Researchers revealed the evolutionary reason behind why men tend to prefer curvy women.

Men are believed to be programmed to be attracted to women with an "optimal" lumbar curvature of 45.5 degrees from back to buttocks, the University of Texas at Austin reported. A team of scientists believe this is because ancient women with these proportions were better able to withstand multiple pregnancies.

"What's fascinating about this research is that it is yet another scientific illustration of a close fit between a sex-differentiated feature of human morphology - in this case lumbar curvature - and an evolved standard of attractiveness," said the study's co-author David Buss, a UT Austin psychology professor. "This adds to a growing body of evidence that beauty is not entirely arbitrary, or 'in the eyes of the beholder' as many in mainstream social science believed, but rather has a coherent adaptive logic."

The researchers conducted two studies that looked at vertebral wedging (which can influence the curve of a woman's back) and whether or not men actually preferred this feature, as opposed to simply large buttocks. In the first study, 100 men were asked to rate the attractiveness of several manipulated images. The results showed men were most attracted to images of women who displayed 45 degrees of lumbar curvature.

"This spinal structure would have enabled pregnant women to balance their weight over the hips," said UT Austin alumnus and Bilkent University psychologist David Lewis. "These women would have been more effective at foraging during pregnancy and less likely to suffer spinal injuries. In turn, men who preferred these women would have had mates who were better able to provide for fetus and offspring, and who would have been able to carry out multiple pregnancies without injury."
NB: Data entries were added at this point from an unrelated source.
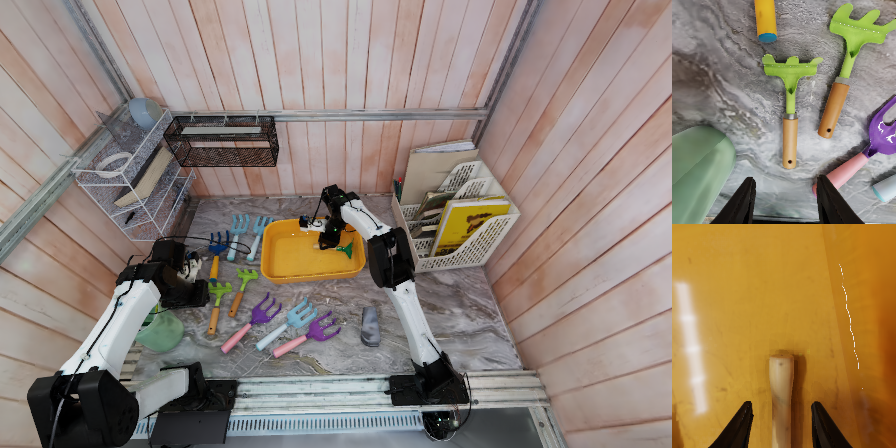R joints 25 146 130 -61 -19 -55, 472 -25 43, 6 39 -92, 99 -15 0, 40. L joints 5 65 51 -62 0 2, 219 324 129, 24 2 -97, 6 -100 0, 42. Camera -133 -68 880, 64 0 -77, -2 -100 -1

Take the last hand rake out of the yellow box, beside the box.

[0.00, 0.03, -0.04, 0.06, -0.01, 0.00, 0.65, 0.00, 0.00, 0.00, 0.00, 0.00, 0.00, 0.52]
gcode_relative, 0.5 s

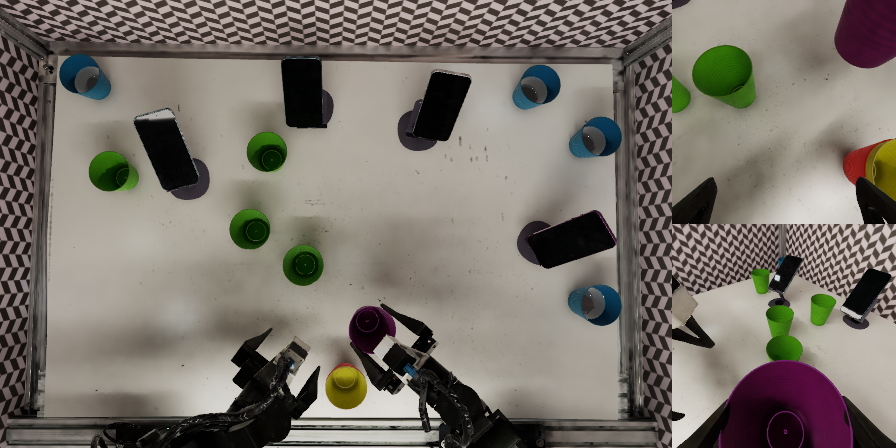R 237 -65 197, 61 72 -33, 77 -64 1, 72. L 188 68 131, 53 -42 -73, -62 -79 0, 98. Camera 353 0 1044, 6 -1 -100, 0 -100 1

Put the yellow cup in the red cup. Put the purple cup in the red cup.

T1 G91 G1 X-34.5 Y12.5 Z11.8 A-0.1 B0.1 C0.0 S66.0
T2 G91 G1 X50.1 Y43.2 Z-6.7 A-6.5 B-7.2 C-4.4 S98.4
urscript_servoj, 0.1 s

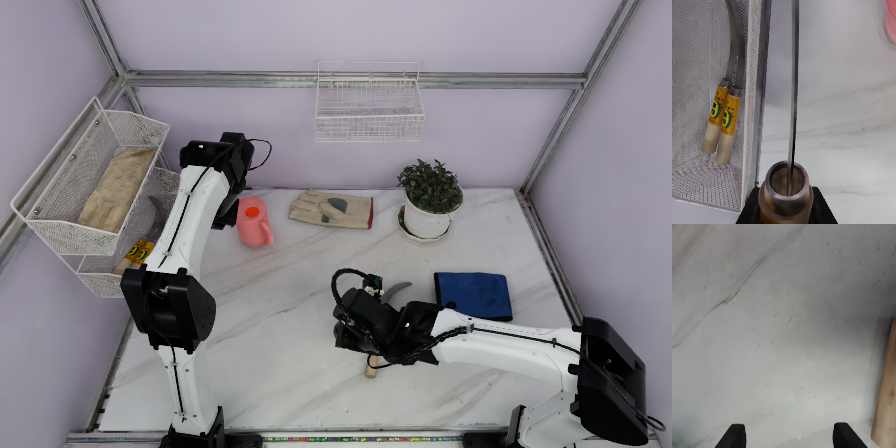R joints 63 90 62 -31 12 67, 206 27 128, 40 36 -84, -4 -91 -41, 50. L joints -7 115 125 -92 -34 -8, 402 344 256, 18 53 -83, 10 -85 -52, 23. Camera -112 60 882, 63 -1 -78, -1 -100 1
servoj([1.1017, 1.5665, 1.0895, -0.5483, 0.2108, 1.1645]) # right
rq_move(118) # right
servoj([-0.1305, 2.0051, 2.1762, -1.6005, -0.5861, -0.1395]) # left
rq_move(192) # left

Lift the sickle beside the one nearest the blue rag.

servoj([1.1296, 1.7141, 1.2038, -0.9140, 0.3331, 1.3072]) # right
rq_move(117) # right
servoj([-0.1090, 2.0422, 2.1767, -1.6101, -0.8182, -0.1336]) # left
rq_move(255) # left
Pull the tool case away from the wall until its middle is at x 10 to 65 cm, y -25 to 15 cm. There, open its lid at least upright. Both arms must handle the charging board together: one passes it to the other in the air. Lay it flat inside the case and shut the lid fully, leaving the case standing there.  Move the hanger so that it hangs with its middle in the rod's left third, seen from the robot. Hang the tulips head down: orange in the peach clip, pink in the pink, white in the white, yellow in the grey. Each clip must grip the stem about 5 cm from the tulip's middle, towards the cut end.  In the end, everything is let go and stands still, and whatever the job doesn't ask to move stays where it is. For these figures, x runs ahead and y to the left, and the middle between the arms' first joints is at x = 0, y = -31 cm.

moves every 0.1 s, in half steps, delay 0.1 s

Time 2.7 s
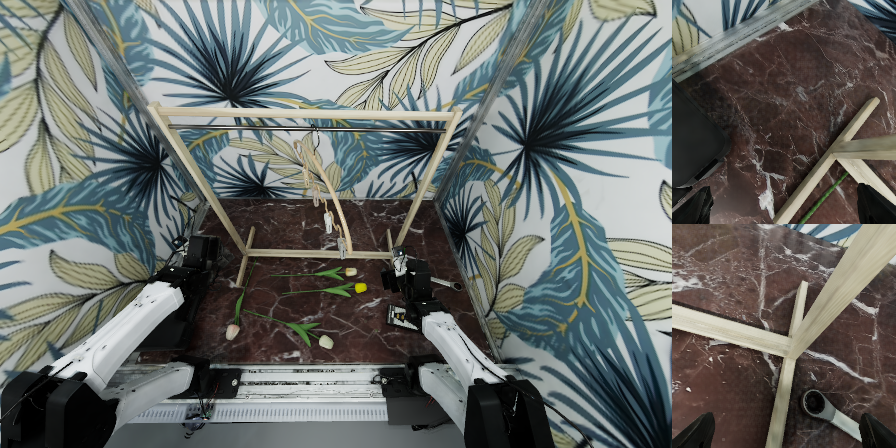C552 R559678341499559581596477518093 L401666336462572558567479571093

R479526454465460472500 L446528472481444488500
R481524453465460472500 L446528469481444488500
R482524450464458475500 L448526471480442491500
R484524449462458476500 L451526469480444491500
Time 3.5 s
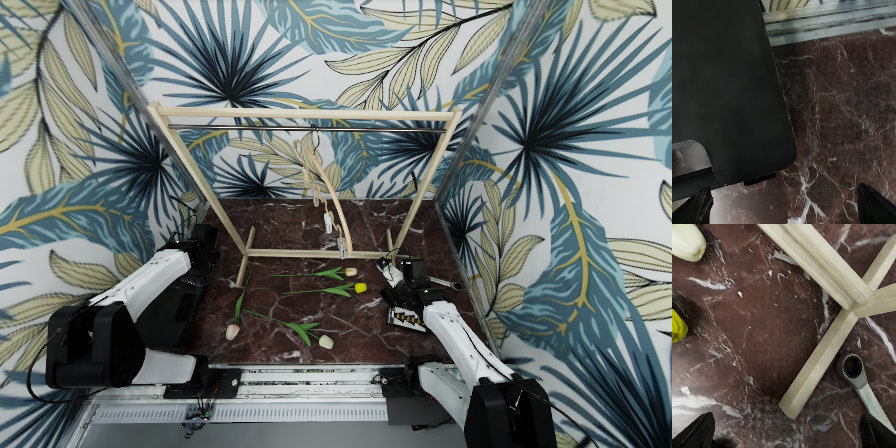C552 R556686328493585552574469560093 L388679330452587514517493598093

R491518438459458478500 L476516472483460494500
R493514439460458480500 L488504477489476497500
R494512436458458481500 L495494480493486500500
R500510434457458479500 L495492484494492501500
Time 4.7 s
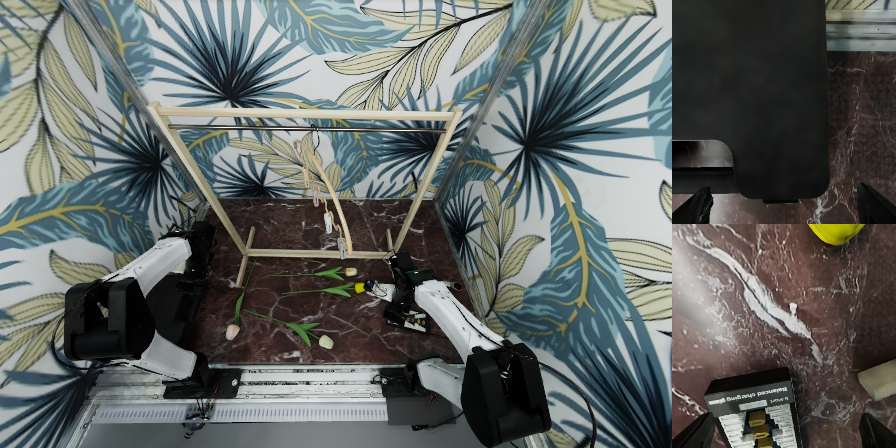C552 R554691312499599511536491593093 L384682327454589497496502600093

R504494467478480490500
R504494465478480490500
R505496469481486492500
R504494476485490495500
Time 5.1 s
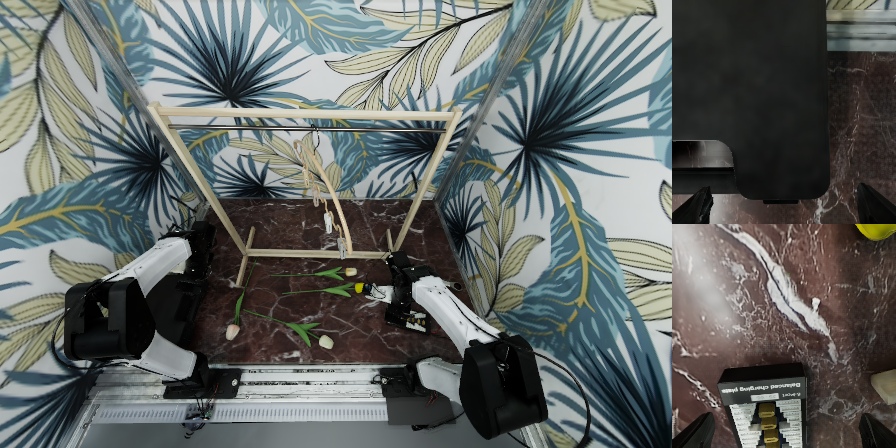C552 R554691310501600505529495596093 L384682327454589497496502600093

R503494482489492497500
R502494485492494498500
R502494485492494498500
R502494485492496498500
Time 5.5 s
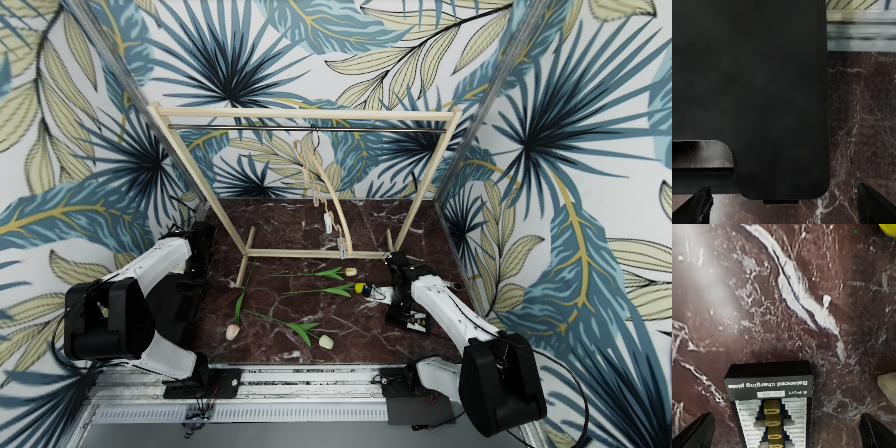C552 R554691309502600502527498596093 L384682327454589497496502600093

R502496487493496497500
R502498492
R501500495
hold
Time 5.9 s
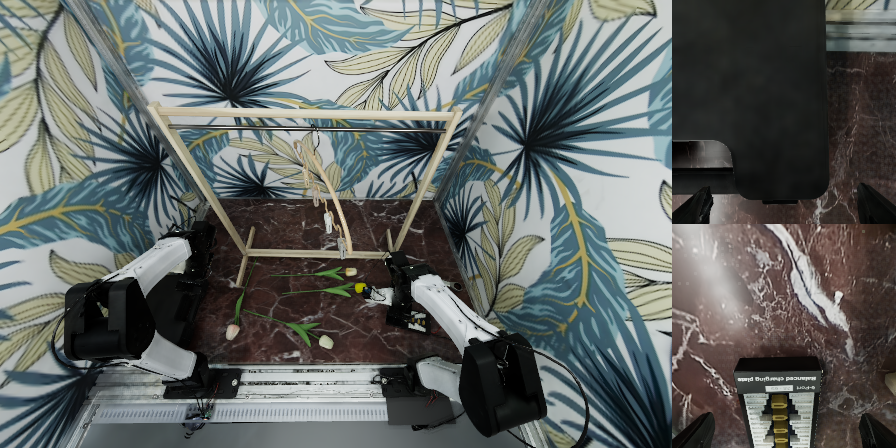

In the second study, about 200 men were shown different groups of women with differing buttock sizes and vertebral wedging. They found men still preferred women with a 45.5 degree curve, regardless of the size of their bottom.

"This tight fit between evolutionary pressures and modern humans' psychology, including our standards of attractiveness, highlights the usefulness that an evolutionary approach can have for expanding our knowledge not just of the natural sciences, but also the social sciences," Lewis concluded.

The findings were published in a recent edition of the journal Evolution and Human Behavior.